The Moving Average Convergence/Divergence indicator brings together trends and momentum in one indicator; this is something that makes it special and sought after by many traders. The combination of the trend and momentum can be applied in different types of charts. The difference between the 12- and 26-period EMAs is the standard setting for Moving Average Convergence/Divergence. For more sensitivity, you can try a shorter short-term moving average and a longer long-term moving average as it is sensitive and better suited for weekly charts. If looking for less sensitivity, you may consider increasing the moving averages. The less sensitive MACD will continue to oscillate above or below zero but the signal line crossovers and the centreline crossovers will be less frequent.

The Moving Average Convergence/Divergence is not particularly good for identifying overbought and oversold levels. Even though it is possible to identify previous overbought and oversold levels, the MACD does not have any upper or lower limits to bind its movement. When there are sharp moves, the Moving Average Convergence/Divergence can extend beyond its historical extremes.

Finally, the Moving Average Convergence/Divergence line is calculated using the difference between two moving averages.
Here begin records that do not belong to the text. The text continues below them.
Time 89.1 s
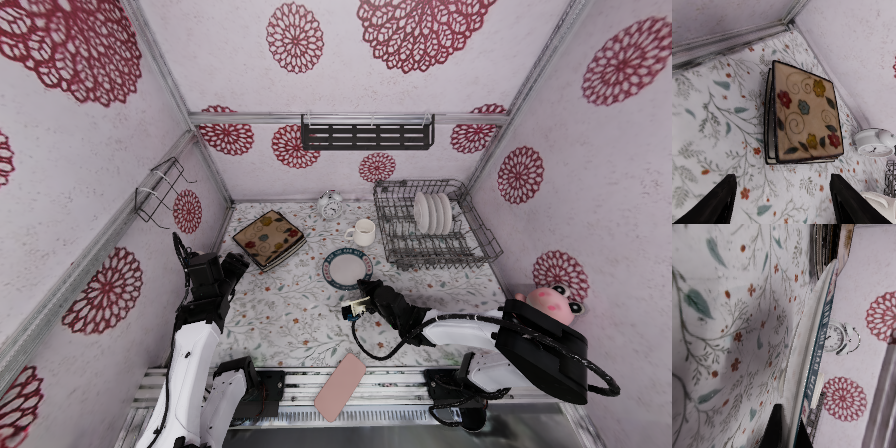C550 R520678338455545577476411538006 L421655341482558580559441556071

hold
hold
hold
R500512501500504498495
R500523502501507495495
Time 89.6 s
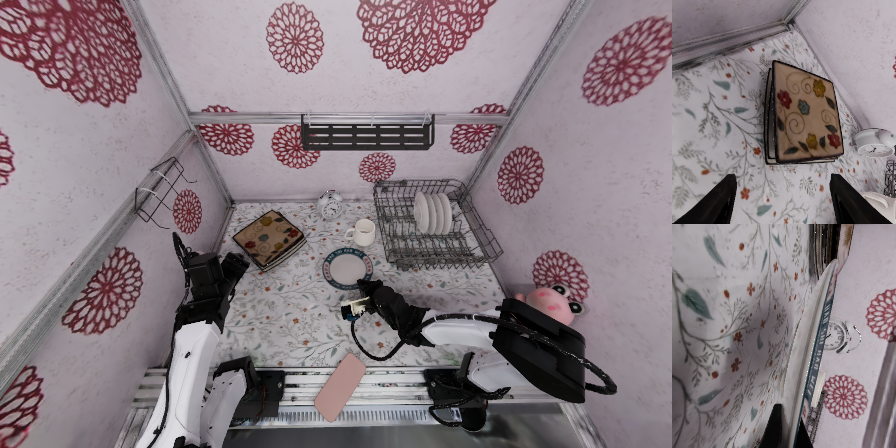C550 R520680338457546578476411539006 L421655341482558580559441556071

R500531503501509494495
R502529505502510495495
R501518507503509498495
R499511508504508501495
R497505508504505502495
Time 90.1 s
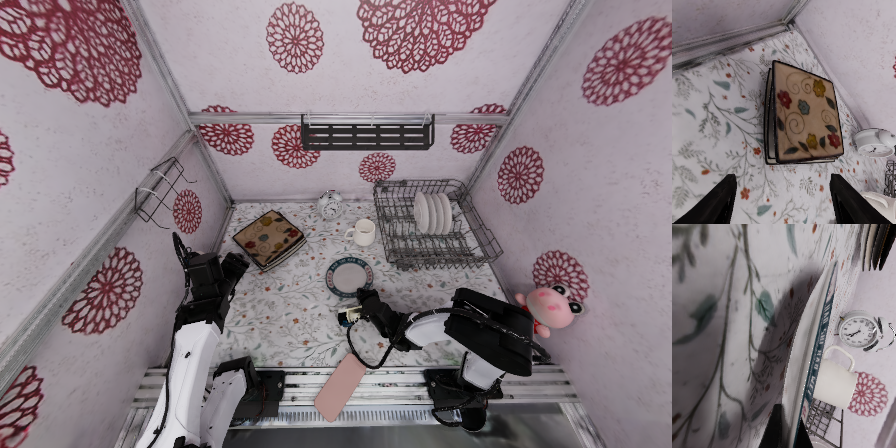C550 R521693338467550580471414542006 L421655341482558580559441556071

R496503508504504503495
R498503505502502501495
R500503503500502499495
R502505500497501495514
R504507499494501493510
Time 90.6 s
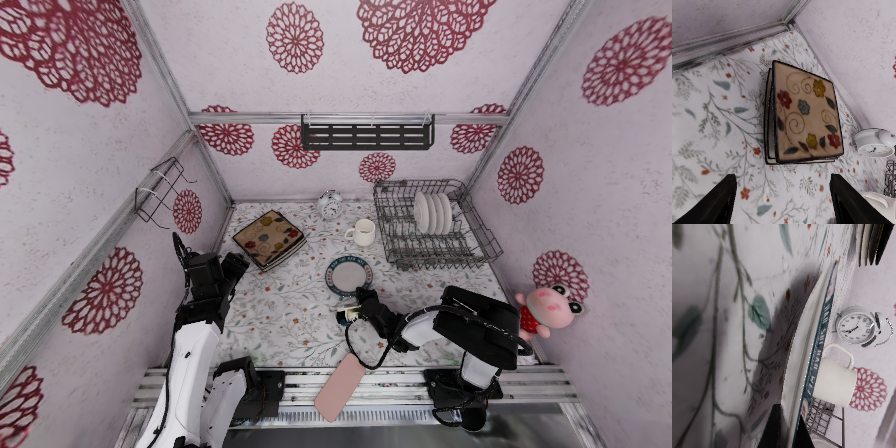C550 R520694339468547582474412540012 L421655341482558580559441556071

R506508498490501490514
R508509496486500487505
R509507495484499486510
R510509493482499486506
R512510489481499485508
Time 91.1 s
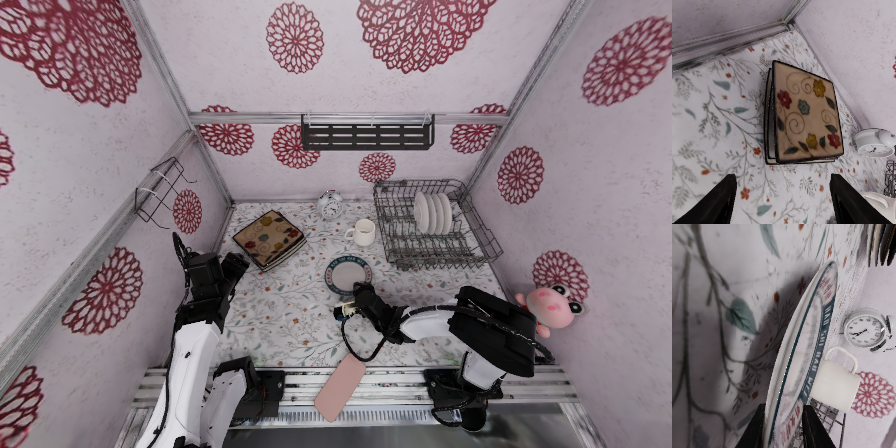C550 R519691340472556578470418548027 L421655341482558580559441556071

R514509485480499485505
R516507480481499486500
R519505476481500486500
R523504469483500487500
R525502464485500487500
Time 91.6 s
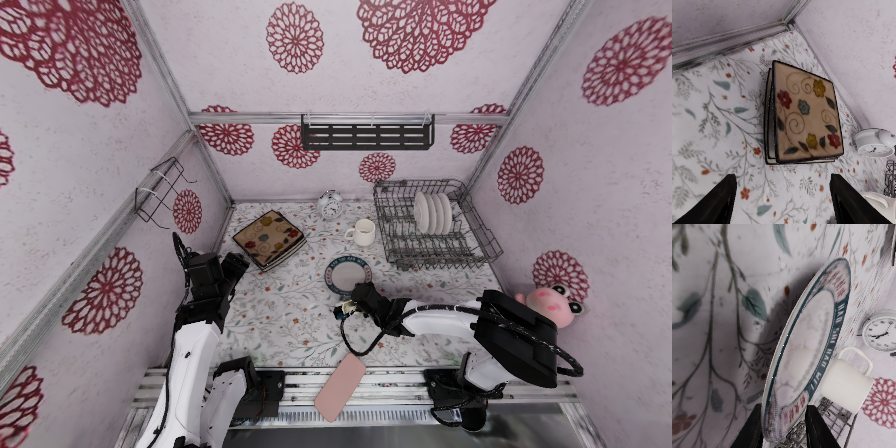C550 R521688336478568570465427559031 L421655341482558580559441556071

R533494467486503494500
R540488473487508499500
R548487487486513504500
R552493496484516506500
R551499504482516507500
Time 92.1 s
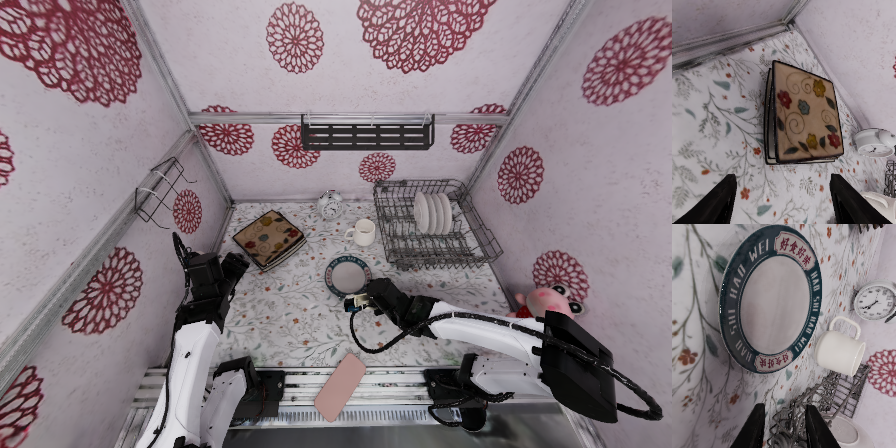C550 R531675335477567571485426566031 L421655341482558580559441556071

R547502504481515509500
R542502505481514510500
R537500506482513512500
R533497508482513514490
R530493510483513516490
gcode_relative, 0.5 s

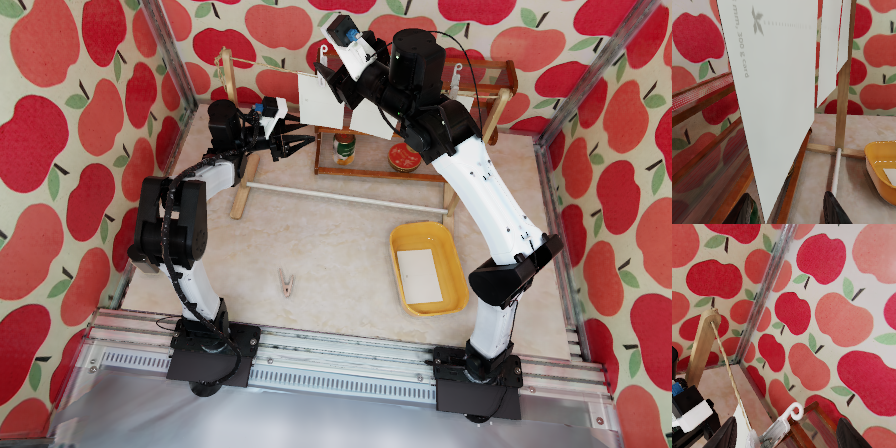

This means that the values of the MACD depend on the price of the underlying security. It is not possible to compare Moving Average Convergence/Divergence values for a group of securities with varying prices.

The information provided here is for educational purposes and not trading advice. It is not a solicitation to sell or buy any commodity or Forex product. Past performance in any trend is not an indicator of a future trend; trading is all about taking informed risks. We shall not be liable for results – whether positive or negative – which come from the use of, or inability to use, the information provided in this article.